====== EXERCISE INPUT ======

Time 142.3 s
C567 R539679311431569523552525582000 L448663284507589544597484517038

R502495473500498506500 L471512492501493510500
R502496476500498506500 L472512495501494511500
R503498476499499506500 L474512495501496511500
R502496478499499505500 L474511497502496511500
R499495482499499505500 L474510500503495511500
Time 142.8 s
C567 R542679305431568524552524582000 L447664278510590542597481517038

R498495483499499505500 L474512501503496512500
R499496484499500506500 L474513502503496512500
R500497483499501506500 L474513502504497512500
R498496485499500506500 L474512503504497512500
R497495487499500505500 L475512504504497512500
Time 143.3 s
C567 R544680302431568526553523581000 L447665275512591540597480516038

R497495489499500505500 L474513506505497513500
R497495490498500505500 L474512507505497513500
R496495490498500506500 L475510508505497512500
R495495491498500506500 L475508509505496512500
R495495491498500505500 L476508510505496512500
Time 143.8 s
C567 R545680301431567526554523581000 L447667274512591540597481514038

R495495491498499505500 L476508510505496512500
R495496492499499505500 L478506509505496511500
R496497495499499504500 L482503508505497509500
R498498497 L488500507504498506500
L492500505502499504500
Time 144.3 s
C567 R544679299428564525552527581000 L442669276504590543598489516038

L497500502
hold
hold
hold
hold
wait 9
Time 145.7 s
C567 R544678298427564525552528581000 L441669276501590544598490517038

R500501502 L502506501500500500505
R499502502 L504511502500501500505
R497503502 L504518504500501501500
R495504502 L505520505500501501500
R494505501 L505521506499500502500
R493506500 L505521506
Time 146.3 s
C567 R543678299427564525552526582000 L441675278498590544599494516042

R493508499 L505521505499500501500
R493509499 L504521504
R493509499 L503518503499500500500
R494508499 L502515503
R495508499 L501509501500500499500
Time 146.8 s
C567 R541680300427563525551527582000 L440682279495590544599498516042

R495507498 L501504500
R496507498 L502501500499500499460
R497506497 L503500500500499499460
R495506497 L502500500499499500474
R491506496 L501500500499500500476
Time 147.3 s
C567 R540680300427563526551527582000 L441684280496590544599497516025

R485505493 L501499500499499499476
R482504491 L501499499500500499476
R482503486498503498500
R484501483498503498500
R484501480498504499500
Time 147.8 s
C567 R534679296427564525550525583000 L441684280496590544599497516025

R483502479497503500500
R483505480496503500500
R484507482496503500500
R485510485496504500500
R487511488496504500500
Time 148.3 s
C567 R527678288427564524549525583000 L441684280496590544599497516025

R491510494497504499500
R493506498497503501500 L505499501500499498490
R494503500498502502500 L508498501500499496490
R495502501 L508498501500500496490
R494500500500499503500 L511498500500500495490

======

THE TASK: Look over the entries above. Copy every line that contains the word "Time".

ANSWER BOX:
Time 142.3 s
Time 142.8 s
Time 143.3 s
Time 143.8 s
Time 144.3 s
Time 145.7 s
Time 146.3 s
Time 146.8 s
Time 147.3 s
Time 147.8 s
Time 148.3 s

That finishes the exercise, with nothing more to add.